Related: Abuse The Abuser: Should You Give A Narcissist A Taste Of Their Own Medicine?

I, I, I… never you!

Narcissists will also refuse to spend any of their own money on dates or spoil their partner. They will never offer to pay, and if they do, it is simply for show. They may open their wallet to realize they’ve “lost” their credit card, or they may imply that the trip is their “treat” and then hand you half of the bill.

Narcissists are never generous with their own money, but they do expect others to meet their needs (Burgemeester, 2021).

A sense of entitlement reinforces the narcissist’s reality, and they truly believe they deserve whatever they ask for (Burgemeester, 2021). Some narcissists go into insane debt to keep up appearances and to please themselves; Other narcissists incur an insane debt to others to keep them happy.

The narcissist will also convince a partner to enter into a loan or financing contract with them so that they can afford something they previously could not afford. In this case, the effect is not on the narcissist’s credit score, but rather on his unsuspecting partner.

Jenny’s ex-boyfriend couldn’t get a loan for the top-of-the-line car he wanted, so he convinced her to co-sign. Unbeknownst to Jenny, she was actually the first signatory to the lease and her former partner was the co-signer. “I thought I was co-signing until I started getting bills in the mail. We broke up, but my name is still on the car, and he refuses to change it.”

Narcissists are unable to care about anyone but themselves. It doesn’t matter if their financial demands hurt someone else. They deserve what they want, and they want what they ask for at any cost.
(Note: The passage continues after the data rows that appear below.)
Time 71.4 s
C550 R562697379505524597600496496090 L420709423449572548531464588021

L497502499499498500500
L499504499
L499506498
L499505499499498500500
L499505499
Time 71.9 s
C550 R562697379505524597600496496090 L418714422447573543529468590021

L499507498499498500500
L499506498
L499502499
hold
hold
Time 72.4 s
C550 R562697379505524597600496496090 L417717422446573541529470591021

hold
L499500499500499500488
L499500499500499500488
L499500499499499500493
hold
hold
They wouldn’t think twice about humiliating someone else or destroying credit scores if he got them what they wanted.

It is so exploitative that not even family is a priority, which is evident during divorces and custody settlements (APA, 2013; Hines, 2015). Narcissists thrive on mistreating others in order to feel important and soothe their egos, and will even resort to spreading rumors about another person if they believe they have been wronged.